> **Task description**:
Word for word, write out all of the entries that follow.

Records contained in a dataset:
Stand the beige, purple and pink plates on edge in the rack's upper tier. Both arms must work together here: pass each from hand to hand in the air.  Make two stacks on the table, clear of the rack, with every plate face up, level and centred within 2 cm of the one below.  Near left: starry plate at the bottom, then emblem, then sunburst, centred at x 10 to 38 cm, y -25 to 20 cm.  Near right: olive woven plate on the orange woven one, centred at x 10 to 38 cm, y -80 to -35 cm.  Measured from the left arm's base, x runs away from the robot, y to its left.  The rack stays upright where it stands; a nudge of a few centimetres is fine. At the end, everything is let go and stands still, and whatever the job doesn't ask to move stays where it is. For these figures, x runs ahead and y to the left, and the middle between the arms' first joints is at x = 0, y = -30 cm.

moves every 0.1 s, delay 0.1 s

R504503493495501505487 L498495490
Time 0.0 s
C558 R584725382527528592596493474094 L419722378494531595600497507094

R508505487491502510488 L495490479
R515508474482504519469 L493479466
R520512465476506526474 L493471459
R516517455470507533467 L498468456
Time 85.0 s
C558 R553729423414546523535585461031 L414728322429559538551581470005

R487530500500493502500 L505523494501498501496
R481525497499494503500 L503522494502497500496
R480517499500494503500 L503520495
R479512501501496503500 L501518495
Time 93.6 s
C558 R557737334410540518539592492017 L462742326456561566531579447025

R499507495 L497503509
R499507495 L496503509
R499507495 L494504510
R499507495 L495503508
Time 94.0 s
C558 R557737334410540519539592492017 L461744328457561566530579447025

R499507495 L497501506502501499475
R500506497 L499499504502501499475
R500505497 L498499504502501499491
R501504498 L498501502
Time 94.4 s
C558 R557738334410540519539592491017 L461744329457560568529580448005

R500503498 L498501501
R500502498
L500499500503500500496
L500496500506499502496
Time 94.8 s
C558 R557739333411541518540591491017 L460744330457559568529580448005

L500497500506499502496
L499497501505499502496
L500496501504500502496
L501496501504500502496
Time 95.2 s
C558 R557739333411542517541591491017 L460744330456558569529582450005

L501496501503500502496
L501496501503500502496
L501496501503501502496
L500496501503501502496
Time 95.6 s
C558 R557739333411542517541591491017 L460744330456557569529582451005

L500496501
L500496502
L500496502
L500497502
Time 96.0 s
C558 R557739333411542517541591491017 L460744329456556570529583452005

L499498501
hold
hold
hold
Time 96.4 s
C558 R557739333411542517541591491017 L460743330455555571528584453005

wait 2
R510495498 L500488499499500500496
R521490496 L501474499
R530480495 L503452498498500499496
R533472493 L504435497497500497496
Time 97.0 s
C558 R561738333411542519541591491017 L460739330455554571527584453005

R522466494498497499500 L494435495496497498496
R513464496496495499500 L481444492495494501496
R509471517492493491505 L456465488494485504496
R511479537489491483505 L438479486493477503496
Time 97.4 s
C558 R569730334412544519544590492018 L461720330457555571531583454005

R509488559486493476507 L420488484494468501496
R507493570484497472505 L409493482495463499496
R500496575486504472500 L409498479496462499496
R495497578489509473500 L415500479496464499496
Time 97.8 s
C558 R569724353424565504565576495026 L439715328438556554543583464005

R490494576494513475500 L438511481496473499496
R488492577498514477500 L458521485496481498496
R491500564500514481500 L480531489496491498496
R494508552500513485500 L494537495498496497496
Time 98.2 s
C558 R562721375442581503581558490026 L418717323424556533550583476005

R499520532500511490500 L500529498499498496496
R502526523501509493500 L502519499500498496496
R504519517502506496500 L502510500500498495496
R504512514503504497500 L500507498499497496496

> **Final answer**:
Stand the beige, purple and pink plates on edge in the rack's upper tier. Both arms must work together here: pass each from hand to hand in the air.  Make two stacks on the table, clear of the rack, with every plate face up, level and centred within 2 cm of the one below.  Near left: starry plate at the bottom, then emblem, then sunburst, centred at x 10 to 38 cm, y -25 to 20 cm.  Near right: olive woven plate on the orange woven one, centred at x 10 to 38 cm, y -80 to -35 cm.  Measured from the left arm's base, x runs away from the robot, y to its left.  The rack stays upright where it stands; a nudge of a few centimetres is fine. At the end, everything is let go and stands still, and whatever the job doesn't ask to move stays where it is. For these figures, x runs ahead and y to the left, and the middle between the arms' first joints is at x = 0, y = -30 cm.

moves every 0.1 s, delay 0.1 s

R504503493495501505487 L498495490
Time 0.0 s
C558 R584725382527528592596493474094 L419722378494531595600497507094

R508505487491502510488 L495490479
R515508474482504519469 L493479466
R520512465476506526474 L493471459
R516517455470507533467 L498468456
Time 85.0 s
C558 R553729423414546523535585461031 L414728322429559538551581470005

R487530500500493502500 L505523494501498501496
R481525497499494503500 L503522494502497500496
R480517499500494503500 L503520495
R479512501501496503500 L501518495
Time 93.6 s
C558 R557737334410540518539592492017 L462742326456561566531579447025

R499507495 L497503509
R499507495 L496503509
R499507495 L494504510
R499507495 L495503508
Time 94.0 s
C558 R557737334410540519539592492017 L461744328457561566530579447025

R499507495 L497501506502501499475
R500506497 L499499504502501499475
R500505497 L498499504502501499491
R501504498 L498501502
Time 94.4 s
C558 R557738334410540519539592491017 L461744329457560568529580448005

R500503498 L498501501
R500502498
L500499500503500500496
L500496500506499502496
Time 94.8 s
C558 R557739333411541518540591491017 L460744330457559568529580448005

L500497500506499502496
L499497501505499502496
L500496501504500502496
L501496501504500502496
Time 95.2 s
C558 R557739333411542517541591491017 L460744330456558569529582450005

L501496501503500502496
L501496501503500502496
L501496501503501502496
L500496501503501502496
Time 95.6 s
C558 R557739333411542517541591491017 L460744330456557569529582451005

L500496501
L500496502
L500496502
L500497502
Time 96.0 s
C558 R557739333411542517541591491017 L460744329456556570529583452005

L499498501
hold
hold
hold
Time 96.4 s
C558 R557739333411542517541591491017 L460743330455555571528584453005

wait 2
R510495498 L500488499499500500496
R521490496 L501474499
R530480495 L503452498498500499496
R533472493 L504435497497500497496
Time 97.0 s
C558 R561738333411542519541591491017 L460739330455554571527584453005

R522466494498497499500 L494435495496497498496
R513464496496495499500 L481444492495494501496
R509471517492493491505 L456465488494485504496
R511479537489491483505 L438479486493477503496
Time 97.4 s
C558 R569730334412544519544590492018 L461720330457555571531583454005

R509488559486493476507 L420488484494468501496
R507493570484497472505 L409493482495463499496
R500496575486504472500 L409498479496462499496
R495497578489509473500 L415500479496464499496
Time 97.8 s
C558 R569724353424565504565576495026 L439715328438556554543583464005

R490494576494513475500 L438511481496473499496
R488492577498514477500 L458521485496481498496
R491500564500514481500 L480531489496491498496
R494508552500513485500 L494537495498496497496
Time 98.2 s
C558 R562721375442581503581558490026 L418717323424556533550583476005

R499520532500511490500 L500529498499498496496
R502526523501509493500 L502519499500498496496
R504519517502506496500 L502510500500498495496
R504512514503504497500 L500507498499497496496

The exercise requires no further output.